In a way, I think it is accurate to call the group of disciples
"fawning," in the same way that all students of professors tend to be a bit
fawning.  (One may remember a recent letter posted to this list.)  Although
he encouraged all the young disiples (not just Sheri) to refer to him as
"grampa," we certainly accepted E.P. at his own valuation --- a service
his old friends were not willing to oblige him with.
 
As to being dangerous, though...  Well, some of us might have been
dangerous in our dreams.  John Kasper would definitely have liked to
have been dangerous, but succeeded only in putting himself in jail as a
convenient (but by no means innocent) fall guy for something that would
have happened more or less the same way without him.
 
I only met Kasper once, and then quite briefly, after he was already
notorious and under indictment.  I knew his ex-girlfriend Nora quite
well, and she talked about him a lot (a whole lot), but what she said
didn't give much insight into him.  He was certainly more complicated
than people want to present him as.  From Humphrey Carpenter's book I
learn that that he had graduated from Columbia and had intended to work
for a doctorate in English and Philosophy.  He apparently had quite mixed
feelings about Negroes, having been somewhat attracted to some of those
he met in Greenwich Village, while maintaining his Southern prejudices
about those in the South.  (This was also very much true of Nora, who
tended to fawn --- to use a convenient word --- over Black jazz musicians
in the D.C. night clubs, and generally get along wonderfully well with
the Blacks she encountered, while at the same time being completely
racist in her politics.)  E.P. seemed to sincerely believe that
segregation was in the best interest of Blacks, and to have no ill will
towards them, but it seems fairly clear that that Kasper catered to the
racism of his Tennessee following.
 
I never met Eustace Mullins, on the other hand.  I seem to remember Sheri
saying that he was a "dear boy," but then Sheri said that of many young
men (certainly including myself!)  Nora frequently talked about his book
(on the Federal Reserve system), but I don't remember her ever talking
about Mullins as a person.  Mullins, in any case, eventually became a
rather pathetic supporter of right-wing militia groups.  There's lots
of information about him on the net, although I can't find anything
except old history about Kasper.
 
What other "dangerous fawning" characters are we talking about?  Bill
McNaughton, who edited STRIKE?  He was really much more serious about
beoming a writer and a scholar than about politics.  John Chatel?  Give
me a break!
 
Me?  Moi???  I went along with my father's wishes and went off to
college, first to Johns Hopkins and later the University of Arizona to
study engineering, later changing my major to mathematics and almost
accidentally also picking up a degree in classical Greek.  Pound's
influence had prompted me to read the memoirs of Thomas Hart Benton and
Martin Van Buren and subscribe to the Congressional Record for at least
a year, as well as learning Greek and taking a one-year course in
classical Chinese, but not to go out and try to incite people to riot.

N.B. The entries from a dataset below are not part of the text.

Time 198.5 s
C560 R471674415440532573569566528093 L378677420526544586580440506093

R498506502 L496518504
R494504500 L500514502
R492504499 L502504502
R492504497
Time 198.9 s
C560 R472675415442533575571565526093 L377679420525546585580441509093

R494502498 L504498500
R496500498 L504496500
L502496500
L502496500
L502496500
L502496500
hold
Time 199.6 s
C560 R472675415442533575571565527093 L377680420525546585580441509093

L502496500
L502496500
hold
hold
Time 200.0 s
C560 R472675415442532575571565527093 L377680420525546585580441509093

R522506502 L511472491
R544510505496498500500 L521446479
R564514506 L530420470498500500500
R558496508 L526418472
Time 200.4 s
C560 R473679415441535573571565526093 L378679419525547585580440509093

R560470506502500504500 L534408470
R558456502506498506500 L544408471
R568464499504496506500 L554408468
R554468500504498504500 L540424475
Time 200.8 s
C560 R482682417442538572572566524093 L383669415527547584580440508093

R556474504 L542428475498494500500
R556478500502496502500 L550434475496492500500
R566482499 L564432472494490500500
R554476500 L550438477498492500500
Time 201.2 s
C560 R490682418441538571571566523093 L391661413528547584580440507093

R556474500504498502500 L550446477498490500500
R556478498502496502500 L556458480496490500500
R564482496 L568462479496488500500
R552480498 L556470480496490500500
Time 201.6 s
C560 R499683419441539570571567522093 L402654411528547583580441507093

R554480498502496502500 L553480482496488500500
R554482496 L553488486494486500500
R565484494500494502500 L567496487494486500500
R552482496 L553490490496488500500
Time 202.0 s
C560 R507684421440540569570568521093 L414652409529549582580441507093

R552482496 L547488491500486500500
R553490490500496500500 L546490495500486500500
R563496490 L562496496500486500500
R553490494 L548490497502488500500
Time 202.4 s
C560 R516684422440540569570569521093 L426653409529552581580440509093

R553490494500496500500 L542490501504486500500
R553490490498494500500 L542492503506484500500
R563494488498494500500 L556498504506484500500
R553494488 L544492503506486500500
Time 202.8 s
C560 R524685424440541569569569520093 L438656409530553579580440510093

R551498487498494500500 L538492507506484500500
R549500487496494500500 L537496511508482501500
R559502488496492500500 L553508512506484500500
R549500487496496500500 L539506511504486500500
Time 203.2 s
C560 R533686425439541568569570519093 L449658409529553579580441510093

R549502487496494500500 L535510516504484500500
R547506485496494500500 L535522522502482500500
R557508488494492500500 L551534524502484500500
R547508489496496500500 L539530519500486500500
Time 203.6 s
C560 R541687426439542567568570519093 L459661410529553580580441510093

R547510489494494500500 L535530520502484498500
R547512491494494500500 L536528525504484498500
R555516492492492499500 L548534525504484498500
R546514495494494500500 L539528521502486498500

I doubt that Pound had recommended that to Kasper either.  It was not
E.P.'s style.  Publishing books and newspapers was more the sort of
action he favored.
 
 
 
>From:  Jonathan Morse <[log in to unmask]>
>Subject:      Animal House at the Ezuversity
>To:    [log in to unmask]
>Date:  Tue, 11 Jan 2000 14:37:05 -1000
>
>Understandably, members of this list don't spend much time talking about
>John Kasper, Eustace Mullins, or the other political Poundians who hung
>around the lawn at St. Elizabeths. In a letter to Pound, Ernest Hemingway
>called them "dangerous fawning jerks," and -- for the poetry, at least --
>that does seem to wrap the topic up. Pound was lonely and despised, but
>some people were willing to give him their love. It was a questionable
>love, but while it lasted it was something. Add a few explanatory lines to
>the _Companion_ and let it go at that.
>
>But fifty years later the lawn is still alive on the Web. No big deal
>outside northern Idaho, but offlist I've recently received a distressed
>note from a member who has just discovered the nut orchard. So to that
>member, and anyone else who's interested, let me offer these informational
>links to the Anti-Defamation League, a Jewish organization.
>
>"Hate on the World-Wide Web: A Brief Guide to Cyberspace Bigotry."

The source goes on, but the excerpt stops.